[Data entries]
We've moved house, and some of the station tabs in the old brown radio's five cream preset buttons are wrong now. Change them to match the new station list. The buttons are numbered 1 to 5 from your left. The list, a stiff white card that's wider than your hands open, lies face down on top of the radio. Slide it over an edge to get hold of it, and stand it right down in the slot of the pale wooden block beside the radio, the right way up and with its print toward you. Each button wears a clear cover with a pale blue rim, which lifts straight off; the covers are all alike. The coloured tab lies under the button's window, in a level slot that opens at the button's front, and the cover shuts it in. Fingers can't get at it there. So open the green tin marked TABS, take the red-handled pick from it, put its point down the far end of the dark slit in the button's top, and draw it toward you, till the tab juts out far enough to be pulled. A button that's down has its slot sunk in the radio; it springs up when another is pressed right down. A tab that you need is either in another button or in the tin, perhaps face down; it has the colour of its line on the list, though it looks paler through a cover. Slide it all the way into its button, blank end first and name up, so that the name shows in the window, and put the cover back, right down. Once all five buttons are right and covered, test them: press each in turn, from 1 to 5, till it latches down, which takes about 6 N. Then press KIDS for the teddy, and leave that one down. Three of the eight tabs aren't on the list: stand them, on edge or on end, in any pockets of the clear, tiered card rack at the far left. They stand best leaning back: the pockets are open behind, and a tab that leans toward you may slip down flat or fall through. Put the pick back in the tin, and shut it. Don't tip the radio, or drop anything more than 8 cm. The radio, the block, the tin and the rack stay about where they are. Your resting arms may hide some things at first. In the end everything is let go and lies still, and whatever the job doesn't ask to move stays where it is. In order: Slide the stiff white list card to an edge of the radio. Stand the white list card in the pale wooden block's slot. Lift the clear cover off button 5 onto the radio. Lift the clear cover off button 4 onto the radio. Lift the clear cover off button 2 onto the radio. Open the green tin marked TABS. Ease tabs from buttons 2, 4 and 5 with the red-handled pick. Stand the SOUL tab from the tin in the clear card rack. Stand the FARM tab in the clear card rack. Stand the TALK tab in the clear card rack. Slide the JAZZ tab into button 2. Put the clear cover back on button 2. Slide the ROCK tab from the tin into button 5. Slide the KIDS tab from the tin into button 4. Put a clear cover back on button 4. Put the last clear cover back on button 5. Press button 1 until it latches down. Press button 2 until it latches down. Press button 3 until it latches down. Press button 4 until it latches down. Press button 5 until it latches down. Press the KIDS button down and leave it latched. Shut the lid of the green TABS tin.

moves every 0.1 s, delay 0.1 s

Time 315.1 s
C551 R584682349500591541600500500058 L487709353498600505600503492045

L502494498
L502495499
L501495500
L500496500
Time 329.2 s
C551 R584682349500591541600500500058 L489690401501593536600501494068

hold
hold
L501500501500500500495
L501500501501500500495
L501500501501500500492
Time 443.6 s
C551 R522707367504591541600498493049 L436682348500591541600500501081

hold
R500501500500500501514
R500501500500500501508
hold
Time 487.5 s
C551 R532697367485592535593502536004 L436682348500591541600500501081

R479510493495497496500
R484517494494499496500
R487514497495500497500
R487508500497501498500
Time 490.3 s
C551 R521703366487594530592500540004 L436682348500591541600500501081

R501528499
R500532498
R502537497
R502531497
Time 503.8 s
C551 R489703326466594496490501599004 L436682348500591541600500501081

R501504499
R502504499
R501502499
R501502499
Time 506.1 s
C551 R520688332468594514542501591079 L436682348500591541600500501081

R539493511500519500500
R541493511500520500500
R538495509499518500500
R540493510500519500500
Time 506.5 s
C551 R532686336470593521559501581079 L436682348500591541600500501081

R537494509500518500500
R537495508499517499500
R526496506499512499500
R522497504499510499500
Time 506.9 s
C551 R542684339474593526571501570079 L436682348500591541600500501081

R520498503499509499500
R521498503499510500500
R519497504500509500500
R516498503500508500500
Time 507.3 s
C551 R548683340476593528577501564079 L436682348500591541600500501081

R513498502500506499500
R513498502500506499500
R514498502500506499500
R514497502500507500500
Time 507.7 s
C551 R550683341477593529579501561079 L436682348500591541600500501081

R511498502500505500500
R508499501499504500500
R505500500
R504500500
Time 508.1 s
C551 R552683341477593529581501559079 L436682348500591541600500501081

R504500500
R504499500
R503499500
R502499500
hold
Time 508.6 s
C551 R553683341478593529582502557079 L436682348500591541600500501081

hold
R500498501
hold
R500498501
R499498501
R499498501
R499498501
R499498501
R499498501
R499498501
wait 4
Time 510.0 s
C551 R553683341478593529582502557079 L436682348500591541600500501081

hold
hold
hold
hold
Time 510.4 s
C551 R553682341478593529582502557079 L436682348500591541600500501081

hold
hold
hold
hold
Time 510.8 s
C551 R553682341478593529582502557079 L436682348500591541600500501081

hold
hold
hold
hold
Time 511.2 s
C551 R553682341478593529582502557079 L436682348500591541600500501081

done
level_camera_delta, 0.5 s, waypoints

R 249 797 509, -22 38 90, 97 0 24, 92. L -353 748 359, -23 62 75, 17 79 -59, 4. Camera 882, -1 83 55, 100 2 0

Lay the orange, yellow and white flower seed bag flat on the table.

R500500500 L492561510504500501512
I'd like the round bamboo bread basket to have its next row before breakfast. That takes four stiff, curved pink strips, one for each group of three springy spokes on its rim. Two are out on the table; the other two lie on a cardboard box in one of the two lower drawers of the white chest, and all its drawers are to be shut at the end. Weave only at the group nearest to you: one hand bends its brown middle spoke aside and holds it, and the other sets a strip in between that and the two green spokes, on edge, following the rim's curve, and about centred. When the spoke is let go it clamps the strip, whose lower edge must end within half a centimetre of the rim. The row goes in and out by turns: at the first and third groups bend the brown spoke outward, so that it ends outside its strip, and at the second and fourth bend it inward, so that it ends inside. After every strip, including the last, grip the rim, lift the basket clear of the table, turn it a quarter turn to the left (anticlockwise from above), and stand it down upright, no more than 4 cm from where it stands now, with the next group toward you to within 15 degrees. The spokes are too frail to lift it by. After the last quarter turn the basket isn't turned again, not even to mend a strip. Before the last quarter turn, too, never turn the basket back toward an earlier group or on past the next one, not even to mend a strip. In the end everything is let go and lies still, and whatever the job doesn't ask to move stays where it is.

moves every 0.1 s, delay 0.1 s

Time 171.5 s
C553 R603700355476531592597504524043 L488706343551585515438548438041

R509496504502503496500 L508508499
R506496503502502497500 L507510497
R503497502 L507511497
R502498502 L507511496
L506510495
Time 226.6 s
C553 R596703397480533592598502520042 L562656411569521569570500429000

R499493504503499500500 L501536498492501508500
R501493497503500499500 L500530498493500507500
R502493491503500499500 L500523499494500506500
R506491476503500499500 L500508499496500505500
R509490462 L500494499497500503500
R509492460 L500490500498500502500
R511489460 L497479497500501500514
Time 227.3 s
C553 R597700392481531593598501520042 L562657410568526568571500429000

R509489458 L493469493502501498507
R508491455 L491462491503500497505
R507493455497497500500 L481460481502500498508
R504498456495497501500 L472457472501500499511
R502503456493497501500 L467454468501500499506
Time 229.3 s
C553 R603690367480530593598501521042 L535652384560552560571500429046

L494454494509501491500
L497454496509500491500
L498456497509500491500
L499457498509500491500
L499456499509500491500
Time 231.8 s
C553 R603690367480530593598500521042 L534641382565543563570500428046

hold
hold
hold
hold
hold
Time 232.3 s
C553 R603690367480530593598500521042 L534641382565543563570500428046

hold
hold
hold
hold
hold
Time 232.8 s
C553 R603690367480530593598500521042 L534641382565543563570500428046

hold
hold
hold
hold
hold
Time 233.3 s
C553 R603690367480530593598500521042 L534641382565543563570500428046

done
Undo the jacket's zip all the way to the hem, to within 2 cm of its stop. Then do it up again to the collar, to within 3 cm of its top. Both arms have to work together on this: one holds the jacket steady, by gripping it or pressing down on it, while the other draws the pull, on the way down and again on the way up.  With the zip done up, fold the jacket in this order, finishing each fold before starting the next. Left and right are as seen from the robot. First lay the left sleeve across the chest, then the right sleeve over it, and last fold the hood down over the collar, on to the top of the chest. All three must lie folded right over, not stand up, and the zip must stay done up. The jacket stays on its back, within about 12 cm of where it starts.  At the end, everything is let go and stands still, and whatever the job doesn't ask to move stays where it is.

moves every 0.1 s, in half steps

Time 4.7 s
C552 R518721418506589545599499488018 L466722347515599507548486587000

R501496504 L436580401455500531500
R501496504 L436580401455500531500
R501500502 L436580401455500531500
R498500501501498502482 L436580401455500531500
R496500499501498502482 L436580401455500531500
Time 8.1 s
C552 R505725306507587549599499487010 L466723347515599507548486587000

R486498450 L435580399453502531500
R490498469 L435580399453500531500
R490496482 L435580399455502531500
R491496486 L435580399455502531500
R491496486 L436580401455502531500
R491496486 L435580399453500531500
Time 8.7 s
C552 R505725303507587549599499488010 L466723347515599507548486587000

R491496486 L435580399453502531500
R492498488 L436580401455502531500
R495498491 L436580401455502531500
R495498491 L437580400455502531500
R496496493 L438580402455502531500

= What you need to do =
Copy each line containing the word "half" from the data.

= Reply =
I'd like the round bamboo bread basket to have its next row before breakfast. That takes four stiff, curved pink strips, one for each group of three springy spokes on its rim. Two are out on the table; the other two lie on a cardboard box in one of the two lower drawers of the white chest, and all its drawers are to be shut at the end. Weave only at the group nearest to you: one hand bends its brown middle spoke aside and holds it, and the other sets a strip in between that and the two green spokes, on edge, following the rim's curve, and about centred. When the spoke is let go it clamps the strip, whose lower edge must end within half a centimetre of the rim. The row goes in and out by turns: at the first and third groups bend the brown spoke outward, so that it ends outside its strip, and at the second and fourth bend it inward, so that it ends inside. After every strip, including the last, grip the rim, lift the basket clear of the table, turn it a quarter turn to the left (anticlockwise from above), and stand it down upright, no more than 4 cm from where it stands now, with the next group toward you to within 15 degrees. The spokes are too frail to lift it by. After the last quarter turn the basket isn't turned again, not even to mend a strip. Before the last quarter turn, too, never turn the basket back toward an earlier group or on past the next one, not even to mend a strip. In the end everything is let go and lies still, and whatever the job doesn't ask to move stays where it is.
moves every 0.1 s, in half steps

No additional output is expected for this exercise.